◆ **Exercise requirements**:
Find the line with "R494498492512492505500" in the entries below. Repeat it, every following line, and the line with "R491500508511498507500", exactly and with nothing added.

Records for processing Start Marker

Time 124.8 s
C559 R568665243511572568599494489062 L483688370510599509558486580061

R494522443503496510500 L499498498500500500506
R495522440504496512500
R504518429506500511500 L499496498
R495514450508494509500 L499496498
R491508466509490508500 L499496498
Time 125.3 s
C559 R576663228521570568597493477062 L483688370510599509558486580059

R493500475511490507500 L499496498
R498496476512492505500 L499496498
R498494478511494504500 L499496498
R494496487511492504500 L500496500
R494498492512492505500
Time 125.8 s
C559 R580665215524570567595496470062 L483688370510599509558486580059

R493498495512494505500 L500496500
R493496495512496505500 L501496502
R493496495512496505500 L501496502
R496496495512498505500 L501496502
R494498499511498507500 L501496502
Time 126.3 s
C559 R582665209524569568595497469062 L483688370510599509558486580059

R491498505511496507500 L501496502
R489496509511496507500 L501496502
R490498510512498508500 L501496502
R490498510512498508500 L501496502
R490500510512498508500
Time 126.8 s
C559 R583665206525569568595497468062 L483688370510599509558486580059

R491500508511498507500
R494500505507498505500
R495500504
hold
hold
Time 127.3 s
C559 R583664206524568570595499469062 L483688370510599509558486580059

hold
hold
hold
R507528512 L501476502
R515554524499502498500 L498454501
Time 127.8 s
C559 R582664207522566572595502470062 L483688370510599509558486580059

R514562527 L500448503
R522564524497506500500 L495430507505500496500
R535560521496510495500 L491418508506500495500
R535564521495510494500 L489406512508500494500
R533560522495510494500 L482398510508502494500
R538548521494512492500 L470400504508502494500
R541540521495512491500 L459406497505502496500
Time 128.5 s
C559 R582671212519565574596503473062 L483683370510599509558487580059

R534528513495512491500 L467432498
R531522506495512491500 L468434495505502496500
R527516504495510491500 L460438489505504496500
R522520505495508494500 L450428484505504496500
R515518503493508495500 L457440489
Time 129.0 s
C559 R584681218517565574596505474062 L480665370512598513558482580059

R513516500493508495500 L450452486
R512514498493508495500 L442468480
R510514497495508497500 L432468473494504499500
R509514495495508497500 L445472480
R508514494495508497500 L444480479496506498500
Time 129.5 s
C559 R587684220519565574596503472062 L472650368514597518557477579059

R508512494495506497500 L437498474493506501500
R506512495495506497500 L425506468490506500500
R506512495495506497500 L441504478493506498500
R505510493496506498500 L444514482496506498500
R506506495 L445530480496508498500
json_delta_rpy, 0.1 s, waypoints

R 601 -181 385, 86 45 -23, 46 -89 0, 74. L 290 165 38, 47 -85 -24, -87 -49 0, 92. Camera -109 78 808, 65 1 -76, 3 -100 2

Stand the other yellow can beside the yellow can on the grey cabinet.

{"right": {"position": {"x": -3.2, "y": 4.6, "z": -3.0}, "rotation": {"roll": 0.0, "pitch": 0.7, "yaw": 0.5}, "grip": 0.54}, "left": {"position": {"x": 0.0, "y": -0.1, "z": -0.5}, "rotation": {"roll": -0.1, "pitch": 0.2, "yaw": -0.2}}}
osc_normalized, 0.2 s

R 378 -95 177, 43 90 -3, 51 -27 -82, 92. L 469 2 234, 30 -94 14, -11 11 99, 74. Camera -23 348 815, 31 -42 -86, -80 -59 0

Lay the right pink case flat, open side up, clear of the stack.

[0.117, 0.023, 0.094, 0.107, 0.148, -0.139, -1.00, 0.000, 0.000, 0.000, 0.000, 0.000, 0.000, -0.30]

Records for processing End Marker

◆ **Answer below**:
R494498492512492505500
Time 125.8 s
C559 R580665215524570567595496470062 L483688370510599509558486580059

R493498495512494505500 L500496500
R493496495512496505500 L501496502
R493496495512496505500 L501496502
R496496495512498505500 L501496502
R494498499511498507500 L501496502
Time 126.3 s
C559 R582665209524569568595497469062 L483688370510599509558486580059

R491498505511496507500 L501496502
R489496509511496507500 L501496502
R490498510512498508500 L501496502
R490498510512498508500 L501496502
R490500510512498508500
Time 126.8 s
C559 R583665206525569568595497468062 L483688370510599509558486580059

R491500508511498507500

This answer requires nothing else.